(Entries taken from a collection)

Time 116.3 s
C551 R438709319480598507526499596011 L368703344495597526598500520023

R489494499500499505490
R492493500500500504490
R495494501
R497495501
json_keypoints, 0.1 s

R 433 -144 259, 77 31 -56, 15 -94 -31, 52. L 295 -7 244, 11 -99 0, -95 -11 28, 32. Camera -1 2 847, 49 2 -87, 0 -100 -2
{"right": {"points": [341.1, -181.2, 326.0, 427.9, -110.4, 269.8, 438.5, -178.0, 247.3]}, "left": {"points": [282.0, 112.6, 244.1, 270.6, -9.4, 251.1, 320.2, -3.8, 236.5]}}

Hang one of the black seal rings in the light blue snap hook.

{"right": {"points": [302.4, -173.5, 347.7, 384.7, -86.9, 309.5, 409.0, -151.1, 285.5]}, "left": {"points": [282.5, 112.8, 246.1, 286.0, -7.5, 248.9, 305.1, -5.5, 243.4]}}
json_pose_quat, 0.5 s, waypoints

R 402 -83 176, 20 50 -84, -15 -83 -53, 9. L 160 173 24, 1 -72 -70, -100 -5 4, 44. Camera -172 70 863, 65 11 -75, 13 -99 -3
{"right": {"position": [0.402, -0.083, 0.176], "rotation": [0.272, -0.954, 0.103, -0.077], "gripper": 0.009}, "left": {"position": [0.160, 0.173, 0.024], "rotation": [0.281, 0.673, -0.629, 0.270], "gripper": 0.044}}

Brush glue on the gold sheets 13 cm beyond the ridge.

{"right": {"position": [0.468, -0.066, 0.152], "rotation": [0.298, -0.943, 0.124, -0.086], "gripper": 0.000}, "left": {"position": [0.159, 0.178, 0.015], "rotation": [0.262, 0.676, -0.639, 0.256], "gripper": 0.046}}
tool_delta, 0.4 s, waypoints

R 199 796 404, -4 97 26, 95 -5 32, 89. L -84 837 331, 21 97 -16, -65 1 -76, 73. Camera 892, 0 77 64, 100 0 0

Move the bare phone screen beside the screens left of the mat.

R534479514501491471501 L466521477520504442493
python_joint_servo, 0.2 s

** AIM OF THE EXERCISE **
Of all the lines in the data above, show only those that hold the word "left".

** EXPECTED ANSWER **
{"right": {"points": [341.1, -181.2, 326.0, 427.9, -110.4, 269.8, 438.5, -178.0, 247.3]}, "left": {"points": [282.0, 112.6, 244.1, 270.6, -9.4, 251.1, 320.2, -3.8, 236.5]}}
{"right": {"points": [302.4, -173.5, 347.7, 384.7, -86.9, 309.5, 409.0, -151.1, 285.5]}, "left": {"points": [282.5, 112.8, 246.1, 286.0, -7.5, 248.9, 305.1, -5.5, 243.4]}}
{"right": {"position": [0.402, -0.083, 0.176], "rotation": [0.272, -0.954, 0.103, -0.077], "gripper": 0.009}, "left": {"position": [0.160, 0.173, 0.024], "rotation": [0.281, 0.673, -0.629, 0.270], "gripper": 0.044}}
{"right": {"position": [0.468, -0.066, 0.152], "rotation": [0.298, -0.943, 0.124, -0.086], "gripper": 0.000}, "left": {"position": [0.159, 0.178, 0.015], "rotation": [0.262, 0.676, -0.639, 0.256], "gripper": 0.046}}
Move the bare phone screen beside the screens left of the mat.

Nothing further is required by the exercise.